Gwen Garnier-Duguy publie ses pre­miers poèmes en 1995 dans la revue issue du sur­réa­lisme, Supérieur Inconnu, à laquelle il col­la­bore jusqu’en 2005.
En 2003, il par­ti­cipe au col­loque consa­cré au poète Patrice de La Tour du Pin au col­lège de France, y par­lant de la poé­tique de l’absence au cœur de La Quête de Joie.

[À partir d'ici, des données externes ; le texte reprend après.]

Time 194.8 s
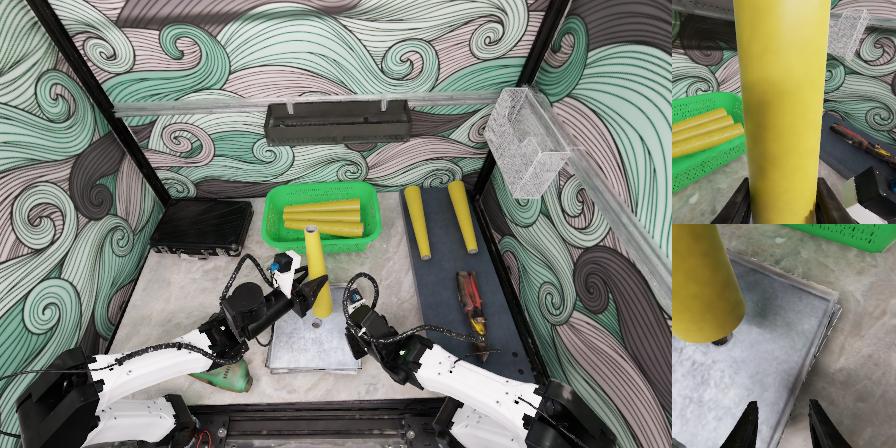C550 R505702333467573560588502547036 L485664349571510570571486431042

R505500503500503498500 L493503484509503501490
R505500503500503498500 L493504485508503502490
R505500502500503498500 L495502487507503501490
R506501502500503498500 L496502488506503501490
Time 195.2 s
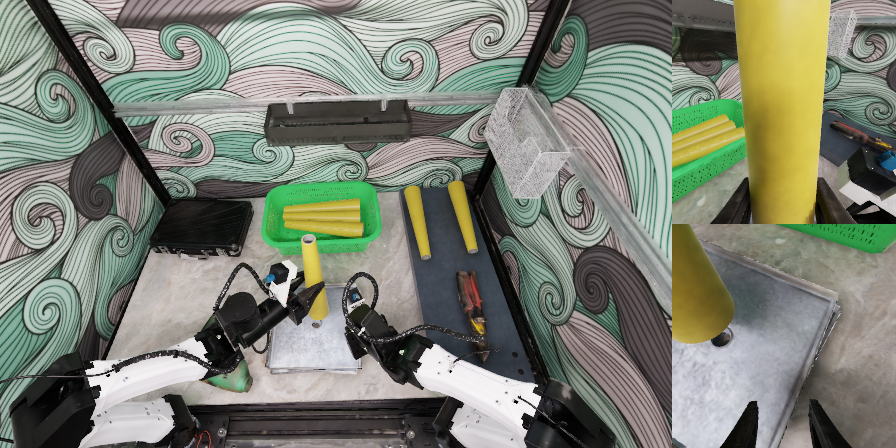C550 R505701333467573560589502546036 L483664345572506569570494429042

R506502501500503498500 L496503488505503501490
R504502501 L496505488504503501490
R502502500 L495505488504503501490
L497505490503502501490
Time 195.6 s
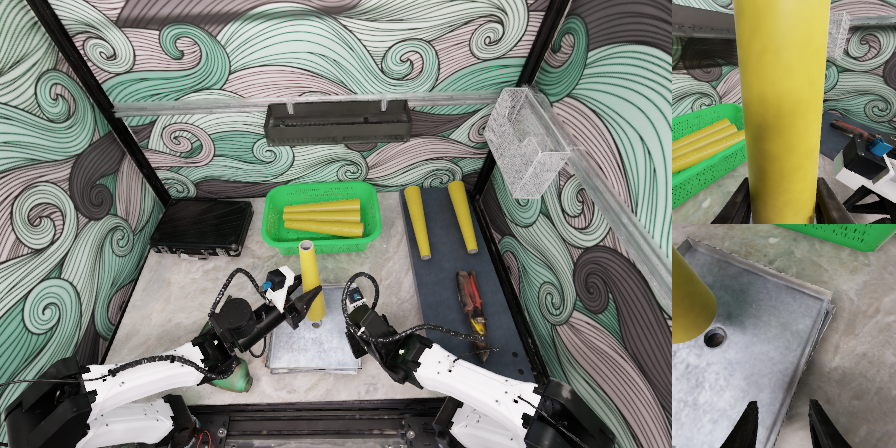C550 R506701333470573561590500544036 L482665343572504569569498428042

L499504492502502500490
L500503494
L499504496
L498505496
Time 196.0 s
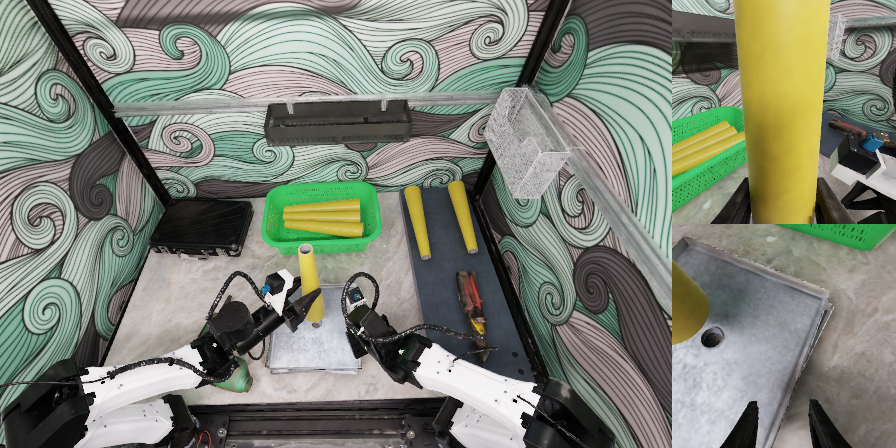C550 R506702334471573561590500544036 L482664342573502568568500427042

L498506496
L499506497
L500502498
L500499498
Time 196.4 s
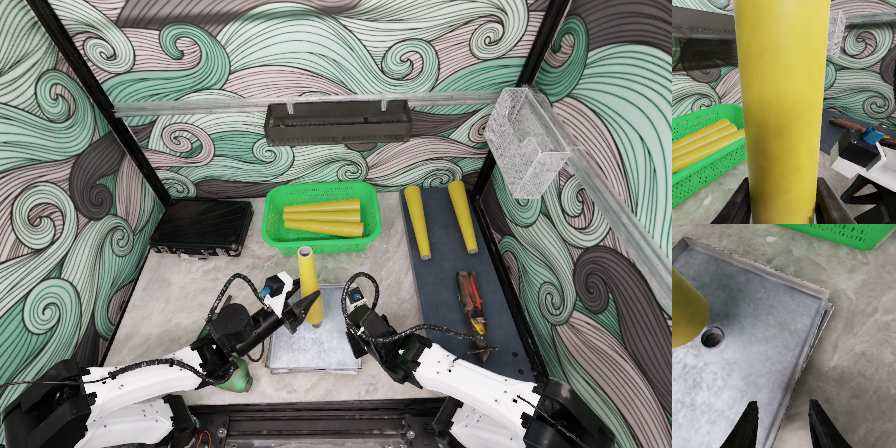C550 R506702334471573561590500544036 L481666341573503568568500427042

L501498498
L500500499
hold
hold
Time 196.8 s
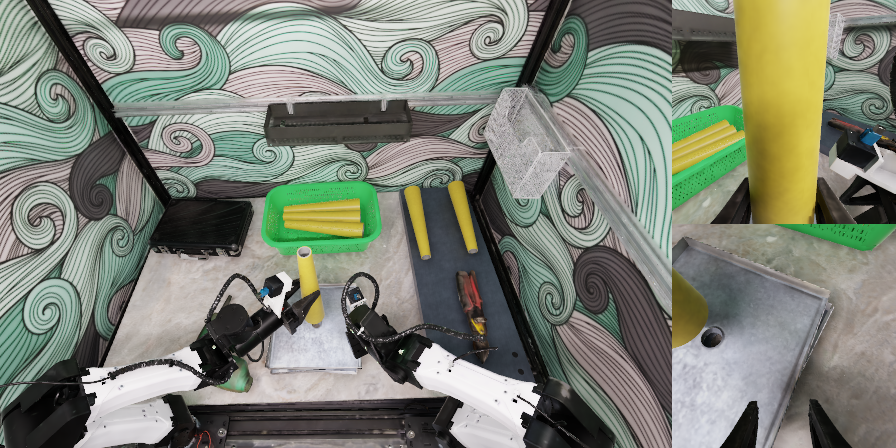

Fasciné par la pein­ture de Roberto Mangú, il signe un roman sur son œuvre, “Nox”, aux édi­tions le Grand Souffle.
2011 : “Danse sur le ter­ri­toire, amorce de la parole”, édi­tions de l’Atlantique, pré­face de Michel Host, prix Goncourt 1986.
2014 : “Le Corps du Monde”, édi­tions Corlevour, pré­fa­cé par Pascal Boulanger.
2015 : “La nuit phoe­nix”, Recours au Poème édi­teurs, post­face de Jean Maison.
2018 : ” Alphabétique d’aujourd’hui” édi­tions L’Atelier du Grand Tétras, dans la Collection Glyphes, avec une cou­ver­ture de Roberto Mangù (64 pages, 12 euros).
En mai 2012, il fonde avec Matthieu Baumier le maga­zine en ligne Recours au poème, exclu­si­ve­ment consa­cré à la poé­sie.
Il signe la pré­face à La Pierre Amour de Xavier Bordes, édi­tions Gallimard, col­lec­tion Poésie/​Gallimard, 2015.